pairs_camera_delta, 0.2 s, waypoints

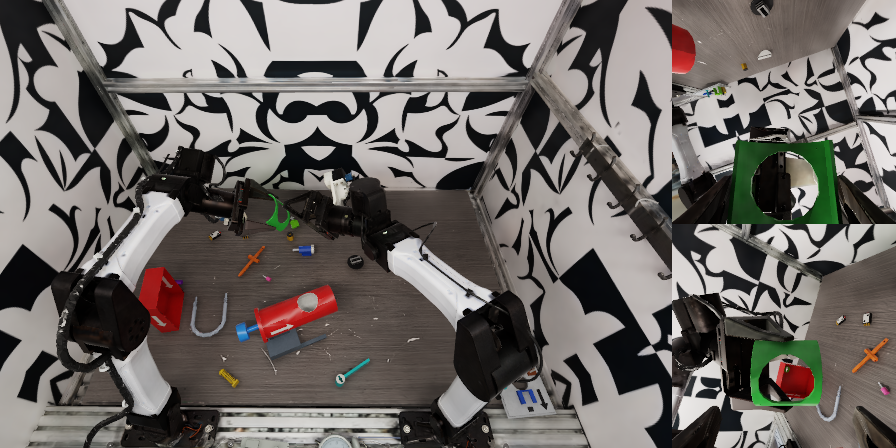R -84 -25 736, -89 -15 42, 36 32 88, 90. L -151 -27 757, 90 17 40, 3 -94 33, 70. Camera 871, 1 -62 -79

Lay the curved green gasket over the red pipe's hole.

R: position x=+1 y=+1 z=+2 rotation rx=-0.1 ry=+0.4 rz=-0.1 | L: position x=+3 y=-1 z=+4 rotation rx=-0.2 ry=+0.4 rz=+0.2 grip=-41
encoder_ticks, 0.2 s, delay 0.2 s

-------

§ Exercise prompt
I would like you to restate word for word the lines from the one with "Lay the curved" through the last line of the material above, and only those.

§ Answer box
Lay the curved green gasket over the red pipe's hole.

R: position x=+1 y=+1 z=+2 rotation rx=-0.1 ry=+0.4 rz=-0.1 | L: position x=+3 y=-1 z=+4 rotation rx=-0.2 ry=+0.4 rz=+0.2 grip=-41
encoder_ticks, 0.2 s, delay 0.2 s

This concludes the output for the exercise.